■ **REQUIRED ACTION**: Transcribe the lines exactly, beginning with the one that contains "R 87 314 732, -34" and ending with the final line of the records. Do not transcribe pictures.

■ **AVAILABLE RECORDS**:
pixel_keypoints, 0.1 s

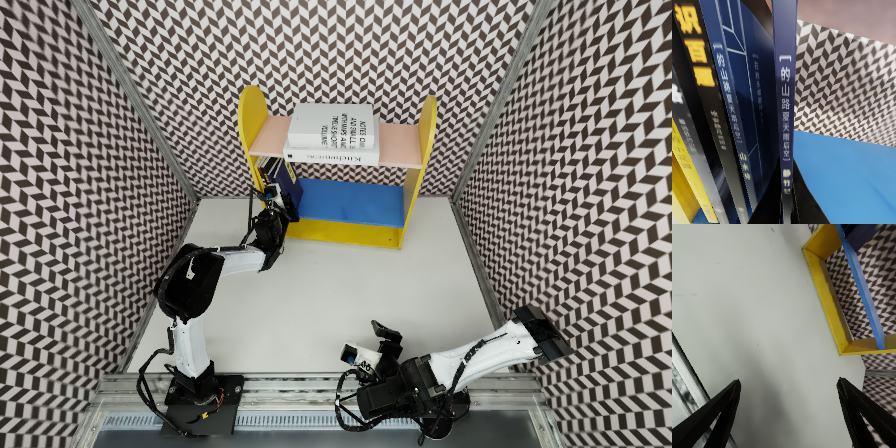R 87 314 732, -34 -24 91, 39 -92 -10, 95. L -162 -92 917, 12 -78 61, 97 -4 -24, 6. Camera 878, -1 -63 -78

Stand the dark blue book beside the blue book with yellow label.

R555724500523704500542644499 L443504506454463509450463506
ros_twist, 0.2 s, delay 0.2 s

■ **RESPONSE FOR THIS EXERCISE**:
R 87 314 732, -34 -24 91, 39 -92 -10, 95. L -162 -92 917, 12 -78 61, 97 -4 -24, 6. Camera 878, -1 -63 -78

Stand the dark blue book beside the blue book with yellow label.

R555724500523704500542644499 L443504506454463509450463506
ros_twist, 0.2 s, delay 0.2 s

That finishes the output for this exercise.